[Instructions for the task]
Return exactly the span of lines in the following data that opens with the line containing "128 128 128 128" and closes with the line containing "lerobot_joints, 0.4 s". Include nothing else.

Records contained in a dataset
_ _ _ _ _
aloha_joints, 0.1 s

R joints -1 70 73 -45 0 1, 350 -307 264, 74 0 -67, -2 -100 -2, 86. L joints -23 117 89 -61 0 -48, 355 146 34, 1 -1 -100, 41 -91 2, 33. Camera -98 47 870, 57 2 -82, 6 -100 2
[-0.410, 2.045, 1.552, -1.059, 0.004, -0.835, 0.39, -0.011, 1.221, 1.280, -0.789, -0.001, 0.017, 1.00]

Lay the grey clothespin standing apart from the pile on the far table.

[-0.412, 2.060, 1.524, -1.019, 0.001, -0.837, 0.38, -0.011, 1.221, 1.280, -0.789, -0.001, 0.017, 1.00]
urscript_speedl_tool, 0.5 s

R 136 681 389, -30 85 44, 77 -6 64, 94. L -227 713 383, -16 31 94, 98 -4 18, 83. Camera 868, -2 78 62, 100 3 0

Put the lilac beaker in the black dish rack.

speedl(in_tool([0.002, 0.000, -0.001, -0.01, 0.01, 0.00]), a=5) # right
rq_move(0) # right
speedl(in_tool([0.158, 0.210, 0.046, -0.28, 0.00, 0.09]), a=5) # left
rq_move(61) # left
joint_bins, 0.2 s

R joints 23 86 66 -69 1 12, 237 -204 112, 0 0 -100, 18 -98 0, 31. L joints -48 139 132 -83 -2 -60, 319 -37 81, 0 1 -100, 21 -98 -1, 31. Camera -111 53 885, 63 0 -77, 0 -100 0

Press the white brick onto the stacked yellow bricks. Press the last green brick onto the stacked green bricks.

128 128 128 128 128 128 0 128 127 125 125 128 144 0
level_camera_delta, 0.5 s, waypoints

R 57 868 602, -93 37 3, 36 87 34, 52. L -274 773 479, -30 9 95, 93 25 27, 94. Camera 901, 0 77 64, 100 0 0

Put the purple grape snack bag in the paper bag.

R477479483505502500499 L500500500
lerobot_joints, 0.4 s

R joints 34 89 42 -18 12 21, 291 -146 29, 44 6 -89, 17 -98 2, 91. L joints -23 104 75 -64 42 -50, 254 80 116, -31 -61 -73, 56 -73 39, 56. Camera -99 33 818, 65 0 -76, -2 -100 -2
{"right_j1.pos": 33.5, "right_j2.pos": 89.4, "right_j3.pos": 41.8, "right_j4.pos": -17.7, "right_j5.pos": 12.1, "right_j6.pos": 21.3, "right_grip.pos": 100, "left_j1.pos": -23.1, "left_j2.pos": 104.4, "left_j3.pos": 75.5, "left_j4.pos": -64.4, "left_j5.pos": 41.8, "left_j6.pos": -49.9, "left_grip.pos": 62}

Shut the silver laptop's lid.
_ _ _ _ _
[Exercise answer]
128 128 128 128 128 128 0 128 127 125 125 128 144 0
level_camera_delta, 0.5 s, waypoints

R 57 868 602, -93 37 3, 36 87 34, 52. L -274 773 479, -30 9 95, 93 25 27, 94. Camera 901, 0 77 64, 100 0 0

Put the purple grape snack bag in the paper bag.

R477479483505502500499 L500500500
lerobot_joints, 0.4 s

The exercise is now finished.